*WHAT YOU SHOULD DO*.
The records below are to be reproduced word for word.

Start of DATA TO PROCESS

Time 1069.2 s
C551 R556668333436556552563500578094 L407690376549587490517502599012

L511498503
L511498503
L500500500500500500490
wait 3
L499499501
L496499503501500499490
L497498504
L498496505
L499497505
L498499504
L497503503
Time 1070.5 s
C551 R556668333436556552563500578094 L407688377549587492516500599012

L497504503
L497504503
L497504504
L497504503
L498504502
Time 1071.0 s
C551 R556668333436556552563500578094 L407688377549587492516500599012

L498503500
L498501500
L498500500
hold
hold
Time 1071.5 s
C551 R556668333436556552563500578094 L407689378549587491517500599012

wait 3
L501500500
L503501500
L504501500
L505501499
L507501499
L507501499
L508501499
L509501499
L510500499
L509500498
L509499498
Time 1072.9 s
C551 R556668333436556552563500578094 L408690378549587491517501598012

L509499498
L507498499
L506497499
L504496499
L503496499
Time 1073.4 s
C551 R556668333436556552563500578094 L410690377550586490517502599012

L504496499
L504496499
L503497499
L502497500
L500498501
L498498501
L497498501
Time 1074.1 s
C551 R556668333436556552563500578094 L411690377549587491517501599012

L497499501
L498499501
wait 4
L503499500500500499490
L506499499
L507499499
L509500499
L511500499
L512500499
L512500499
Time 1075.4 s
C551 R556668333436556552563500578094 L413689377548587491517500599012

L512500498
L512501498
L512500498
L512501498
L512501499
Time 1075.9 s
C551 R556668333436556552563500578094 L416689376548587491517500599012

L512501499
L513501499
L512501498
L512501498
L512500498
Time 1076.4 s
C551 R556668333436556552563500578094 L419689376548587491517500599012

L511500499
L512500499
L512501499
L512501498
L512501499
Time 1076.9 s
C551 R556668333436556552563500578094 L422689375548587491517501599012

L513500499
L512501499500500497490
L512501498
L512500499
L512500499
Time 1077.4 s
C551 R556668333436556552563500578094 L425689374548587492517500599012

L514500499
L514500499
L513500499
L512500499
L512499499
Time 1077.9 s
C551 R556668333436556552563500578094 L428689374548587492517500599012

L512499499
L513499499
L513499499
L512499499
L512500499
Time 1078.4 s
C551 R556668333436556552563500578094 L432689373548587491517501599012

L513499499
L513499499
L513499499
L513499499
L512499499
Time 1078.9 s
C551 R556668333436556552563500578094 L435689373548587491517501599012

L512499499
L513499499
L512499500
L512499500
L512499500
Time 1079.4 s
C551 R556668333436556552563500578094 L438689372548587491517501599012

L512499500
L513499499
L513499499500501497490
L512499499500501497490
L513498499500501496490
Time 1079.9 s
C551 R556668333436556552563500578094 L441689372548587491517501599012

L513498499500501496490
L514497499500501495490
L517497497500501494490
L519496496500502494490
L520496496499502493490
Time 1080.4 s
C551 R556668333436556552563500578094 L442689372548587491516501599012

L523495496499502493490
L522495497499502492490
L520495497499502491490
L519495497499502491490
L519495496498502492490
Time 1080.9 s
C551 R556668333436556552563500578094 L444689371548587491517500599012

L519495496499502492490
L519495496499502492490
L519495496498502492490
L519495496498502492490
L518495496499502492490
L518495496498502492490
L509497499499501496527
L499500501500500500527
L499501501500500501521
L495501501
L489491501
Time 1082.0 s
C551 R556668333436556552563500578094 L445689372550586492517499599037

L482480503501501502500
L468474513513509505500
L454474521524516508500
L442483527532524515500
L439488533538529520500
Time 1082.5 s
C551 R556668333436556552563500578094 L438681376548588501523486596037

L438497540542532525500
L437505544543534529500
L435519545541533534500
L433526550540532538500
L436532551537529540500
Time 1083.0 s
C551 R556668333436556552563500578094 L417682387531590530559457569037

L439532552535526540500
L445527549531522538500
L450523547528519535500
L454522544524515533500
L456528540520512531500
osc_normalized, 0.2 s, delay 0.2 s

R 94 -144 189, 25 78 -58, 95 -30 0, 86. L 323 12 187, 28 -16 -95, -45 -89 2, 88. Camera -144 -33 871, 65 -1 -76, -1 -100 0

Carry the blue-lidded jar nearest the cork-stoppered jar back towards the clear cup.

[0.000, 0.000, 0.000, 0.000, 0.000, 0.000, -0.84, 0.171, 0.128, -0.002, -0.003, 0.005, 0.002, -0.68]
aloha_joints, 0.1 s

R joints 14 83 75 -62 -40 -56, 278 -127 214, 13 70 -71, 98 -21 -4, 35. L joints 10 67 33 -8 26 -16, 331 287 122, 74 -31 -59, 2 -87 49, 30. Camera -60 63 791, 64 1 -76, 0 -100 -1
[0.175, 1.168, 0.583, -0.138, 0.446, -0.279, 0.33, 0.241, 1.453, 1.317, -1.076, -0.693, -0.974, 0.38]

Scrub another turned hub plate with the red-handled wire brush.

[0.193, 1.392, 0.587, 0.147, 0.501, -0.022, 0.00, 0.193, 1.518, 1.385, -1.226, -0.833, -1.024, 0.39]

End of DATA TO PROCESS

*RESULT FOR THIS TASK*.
Time 1069.2 s
C551 R556668333436556552563500578094 L407690376549587490517502599012

L511498503
L511498503
L500500500500500500490
wait 3
L499499501
L496499503501500499490
L497498504
L498496505
L499497505
L498499504
L497503503
Time 1070.5 s
C551 R556668333436556552563500578094 L407688377549587492516500599012

L497504503
L497504503
L497504504
L497504503
L498504502
Time 1071.0 s
C551 R556668333436556552563500578094 L407688377549587492516500599012

L498503500
L498501500
L498500500
hold
hold
Time 1071.5 s
C551 R556668333436556552563500578094 L407689378549587491517500599012

wait 3
L501500500
L503501500
L504501500
L505501499
L507501499
L507501499
L508501499
L509501499
L510500499
L509500498
L509499498
Time 1072.9 s
C551 R556668333436556552563500578094 L408690378549587491517501598012

L509499498
L507498499
L506497499
L504496499
L503496499
Time 1073.4 s
C551 R556668333436556552563500578094 L410690377550586490517502599012

L504496499
L504496499
L503497499
L502497500
L500498501
L498498501
L497498501
Time 1074.1 s
C551 R556668333436556552563500578094 L411690377549587491517501599012

L497499501
L498499501
wait 4
L503499500500500499490
L506499499
L507499499
L509500499
L511500499
L512500499
L512500499
Time 1075.4 s
C551 R556668333436556552563500578094 L413689377548587491517500599012

L512500498
L512501498
L512500498
L512501498
L512501499
Time 1075.9 s
C551 R556668333436556552563500578094 L416689376548587491517500599012

L512501499
L513501499
L512501498
L512501498
L512500498
Time 1076.4 s
C551 R556668333436556552563500578094 L419689376548587491517500599012

L511500499
L512500499
L512501499
L512501498
L512501499
Time 1076.9 s
C551 R556668333436556552563500578094 L422689375548587491517501599012

L513500499
L512501499500500497490
L512501498
L512500499
L512500499
Time 1077.4 s
C551 R556668333436556552563500578094 L425689374548587492517500599012

L514500499
L514500499
L513500499
L512500499
L512499499
Time 1077.9 s
C551 R556668333436556552563500578094 L428689374548587492517500599012

L512499499
L513499499
L513499499
L512499499
L512500499
Time 1078.4 s
C551 R556668333436556552563500578094 L432689373548587491517501599012

L513499499
L513499499
L513499499
L513499499
L512499499
Time 1078.9 s
C551 R556668333436556552563500578094 L435689373548587491517501599012

L512499499
L513499499
L512499500
L512499500
L512499500
Time 1079.4 s
C551 R556668333436556552563500578094 L438689372548587491517501599012

L512499500
L513499499
L513499499500501497490
L512499499500501497490
L513498499500501496490
Time 1079.9 s
C551 R556668333436556552563500578094 L441689372548587491517501599012

L513498499500501496490
L514497499500501495490
L517497497500501494490
L519496496500502494490
L520496496499502493490
Time 1080.4 s
C551 R556668333436556552563500578094 L442689372548587491516501599012

L523495496499502493490
L522495497499502492490
L520495497499502491490
L519495497499502491490
L519495496498502492490
Time 1080.9 s
C551 R556668333436556552563500578094 L444689371548587491517500599012

L519495496499502492490
L519495496499502492490
L519495496498502492490
L519495496498502492490
L518495496499502492490
L518495496498502492490
L509497499499501496527
L499500501500500500527
L499501501500500501521
L495501501
L489491501
Time 1082.0 s
C551 R556668333436556552563500578094 L445689372550586492517499599037

L482480503501501502500
L468474513513509505500
L454474521524516508500
L442483527532524515500
L439488533538529520500
Time 1082.5 s
C551 R556668333436556552563500578094 L438681376548588501523486596037

L438497540542532525500
L437505544543534529500
L435519545541533534500
L433526550540532538500
L436532551537529540500
Time 1083.0 s
C551 R556668333436556552563500578094 L417682387531590530559457569037

L439532552535526540500
L445527549531522538500
L450523547528519535500
L454522544524515533500
L456528540520512531500
osc_normalized, 0.2 s, delay 0.2 s

R 94 -144 189, 25 78 -58, 95 -30 0, 86. L 323 12 187, 28 -16 -95, -45 -89 2, 88. Camera -144 -33 871, 65 -1 -76, -1 -100 0

Carry the blue-lidded jar nearest the cork-stoppered jar back towards the clear cup.

[0.000, 0.000, 0.000, 0.000, 0.000, 0.000, -0.84, 0.171, 0.128, -0.002, -0.003, 0.005, 0.002, -0.68]
aloha_joints, 0.1 s

R joints 14 83 75 -62 -40 -56, 278 -127 214, 13 70 -71, 98 -21 -4, 35. L joints 10 67 33 -8 26 -16, 331 287 122, 74 -31 -59, 2 -87 49, 30. Camera -60 63 791, 64 1 -76, 0 -100 -1
[0.175, 1.168, 0.583, -0.138, 0.446, -0.279, 0.33, 0.241, 1.453, 1.317, -1.076, -0.693, -0.974, 0.38]

Scrub another turned hub plate with the red-handled wire brush.

[0.193, 1.392, 0.587, 0.147, 0.501, -0.022, 0.00, 0.193, 1.518, 1.385, -1.226, -0.833, -1.024, 0.39]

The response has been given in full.